A goma de alfarroba extraída da semente é considerada a parte mais valiosa da alfarroba. É usada em pó etem excelentes propriedades conservantes, por isso esta substância é adicionada em compotas, sumos, molhos e conservas. Além disso, a goma de alfarroba pode ser encontrada em carne enlatada e peixe como estabilizador e intensificador de sabor e é conhecido como emulsionante E410.

Usos da alfarroba ao longo da história

As sementes de alfarroba têm um tamanho e peso relativamente uniforme e estiveram na origem da unidade de medida quilate (Carat) usada pelos ourives.

No antigo Egipto estas sementes terão sido utilizadas no processo de mumificação e na manufactura de colares decorativos. Os egípcios utilizavam também a alfarroba para a produção de vinho, e com os seus frutos e cascas tingiam os couros (Marti & Caravaca, 1997).

Há referências ao consumo directo da alfarroba como alimento em Pompeia e à criação de um xarope de alfarroba na Sicília. Há referência à alfarroba na passagem de São João Baptista pelo deserto (razão porque as vagens da alfarrobeira são também conhecidas como Pão de São João).Há ainda quem designe a alfarrobeira por Figueira-de-Pitágoras e Figueira-do-Egipto.

As alfarrobeiras são árvores de sequeiro o que fez com que tenha sido uma importante fonte de alimento em alturas de fome. São de crescimento lento e a idade de frutificação das alfarrobeiras varia.

Pode demorar cerca de 20 anos até ter uma produção razoável, mas também pode levar 70 anos para dar frutos; o que significa que o plantador muitas vezes não irá beneficiar do fruto do seu trabalho, mas é um legado para as gerações futuras.

Antigamente considerava-se o dia 29 de Setembro, dia de São Miguel, como o dia oficial em que terminava a época de “varejo” das alfarrobeiras.

Em 2013, aquando do reconhecimento da “Dieta Mediterrânica” na lista representativa do património cultural imaterial da humanidade da UNESCO, a apanha da alfarroba foi uma das tradições destacadas.

Neste momento a alfarroba movimenta muitas pessoas na região algarvia, não só produtores, maioritariamente idosos, mas também alguns jovens que estão a ganhar interesse nos produtos derivados da alfarroba e a criar valor na região.

Sem querer personalizar muito, posso referir que há alguns anos organizei uma apanha de alfarroba na serra onde se seguiu um pequeno workshop de bolos de alfarroba debaixo de uma alfarrobeira e a respectiva degustação (não houve necessidade de usar forno!).

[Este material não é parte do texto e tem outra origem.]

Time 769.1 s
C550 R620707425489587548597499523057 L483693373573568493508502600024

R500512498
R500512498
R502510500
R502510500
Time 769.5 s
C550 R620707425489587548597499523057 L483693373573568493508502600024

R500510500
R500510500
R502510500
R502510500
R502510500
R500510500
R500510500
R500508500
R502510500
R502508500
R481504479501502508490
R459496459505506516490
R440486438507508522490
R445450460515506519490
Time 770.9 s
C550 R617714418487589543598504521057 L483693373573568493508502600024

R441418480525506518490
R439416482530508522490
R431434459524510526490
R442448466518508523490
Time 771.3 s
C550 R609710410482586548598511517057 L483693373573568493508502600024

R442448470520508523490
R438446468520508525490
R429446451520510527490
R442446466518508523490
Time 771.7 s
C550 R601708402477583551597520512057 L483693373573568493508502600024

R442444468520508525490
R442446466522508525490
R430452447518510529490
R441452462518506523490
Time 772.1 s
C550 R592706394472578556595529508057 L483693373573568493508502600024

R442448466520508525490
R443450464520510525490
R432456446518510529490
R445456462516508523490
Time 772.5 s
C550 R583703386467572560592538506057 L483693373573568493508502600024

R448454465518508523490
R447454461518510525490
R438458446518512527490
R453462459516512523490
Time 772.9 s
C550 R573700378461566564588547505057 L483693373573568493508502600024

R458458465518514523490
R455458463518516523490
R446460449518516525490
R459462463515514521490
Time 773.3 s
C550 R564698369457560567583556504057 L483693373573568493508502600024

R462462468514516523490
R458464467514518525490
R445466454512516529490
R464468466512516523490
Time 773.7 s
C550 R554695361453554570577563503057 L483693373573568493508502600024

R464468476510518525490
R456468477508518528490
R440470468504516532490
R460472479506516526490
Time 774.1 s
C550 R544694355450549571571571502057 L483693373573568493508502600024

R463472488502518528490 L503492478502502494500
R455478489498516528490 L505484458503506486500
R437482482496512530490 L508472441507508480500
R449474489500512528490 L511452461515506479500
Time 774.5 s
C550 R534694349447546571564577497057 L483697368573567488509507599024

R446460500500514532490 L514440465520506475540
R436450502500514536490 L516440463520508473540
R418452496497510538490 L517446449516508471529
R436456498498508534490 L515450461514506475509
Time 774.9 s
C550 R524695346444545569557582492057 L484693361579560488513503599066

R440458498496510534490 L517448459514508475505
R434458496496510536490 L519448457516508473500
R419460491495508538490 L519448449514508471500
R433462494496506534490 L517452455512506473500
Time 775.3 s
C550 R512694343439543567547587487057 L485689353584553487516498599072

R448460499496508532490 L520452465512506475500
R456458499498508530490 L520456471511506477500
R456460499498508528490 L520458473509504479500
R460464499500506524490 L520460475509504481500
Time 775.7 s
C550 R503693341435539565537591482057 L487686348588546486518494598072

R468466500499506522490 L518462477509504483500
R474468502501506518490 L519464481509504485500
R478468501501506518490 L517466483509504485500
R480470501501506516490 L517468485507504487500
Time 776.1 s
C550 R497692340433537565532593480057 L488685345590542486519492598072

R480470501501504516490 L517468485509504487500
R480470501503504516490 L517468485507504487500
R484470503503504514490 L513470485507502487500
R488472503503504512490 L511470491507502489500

Entretanto o interesse pelos produtos à base de alfarroba aumentou e em 2020 iniciei uma parceria de divulgação e comercialização de alfarroba no segmento gourmet.

As alfarrobas (muitas vezes designadas no Algarve apenas por farrobas) são vendidas aos comerciantes em arrobas, que é uma unidade de medida que equivale a 15 quilos. Enquanto escrevia, questionei-me acerca do símbolo @ se designar arroba, mas esse tema ficará para um futuro artigo.